Reason for using HSA as an adjustment by the congress
Congress allows adjustments to income for HSAs to encourage individuals to make better-informed decisions about healthcare needs. HSAs avail high deductible health plans (HDHP), which are with tax exempted saving accounts ( Weltman, 2017).
Why is HSA an adjustment rather than a deduction from AGI?
The HSAs should be an adjustment rather than a deduction from AGI because changes help to reduce the tax liability of taxpayers by reducing AGI. The AGI availed to the Tax return systems assist in determining the below lines of the AGI; hence the determination of modified adjusted gross income (MAGI). The HSAs deductions help in encouraging many individuals to enroll in health care saving plans.
Effect of changing HSA into deduction from AGI
Switching HSAs into deductions from AGI will affect the AGI and consequently affecting the taxable income of the individual. Besides, this will discourage patients from participating in Health care saving plans since the tax code will not be favorable to the participants of the health care plans.
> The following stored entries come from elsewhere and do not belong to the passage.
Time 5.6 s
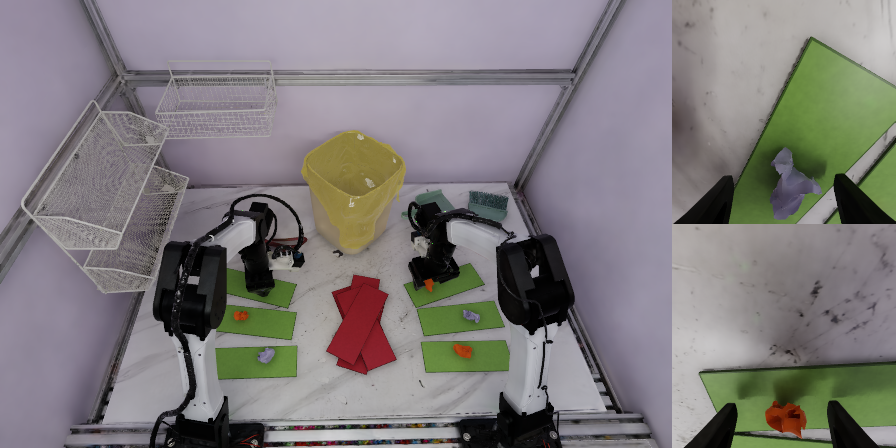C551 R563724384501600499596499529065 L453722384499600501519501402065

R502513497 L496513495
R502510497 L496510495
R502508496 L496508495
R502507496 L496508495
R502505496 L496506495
Importance of AGI in tax liability determination
AGI directly determines the various deductions and credits an individual may claim from tax return hence influencing the tax liability of the taxpayer. In this case, the lower the AGI, the higher the deductions and credits the individual is eligible to receive, therefore, decreased tax.
Conclusion
The adjustments are essential to taxpayers because they give the individuals the chance to choose different deductions and credits availed by lowering the AGI. The adjusted gross income directs the tax return systems in determining the modified adjusted gross income that is crucial in tax calculation.
References
Alt, J., Preston, I., & Sibieta, L. (2010). The political economy of tax policy. Institute of Fiscal Studies (Hrsg.), Dimensions of Tax Design: The Mirrlees Review, Oxford (im Erscheinen) .
Hoffman, W. H., Maloney, D. M., Raabe, W. A., & Young, J. C. (2014). South-Western Federal Taxation 2015: Comprehensive . Nelson Education.
Weltman, B. (2017). JK Lasser's 1001 Deductions and Tax Breaks 2018: Your Complete Guide to Everything Deductible . John Wiley & Sons.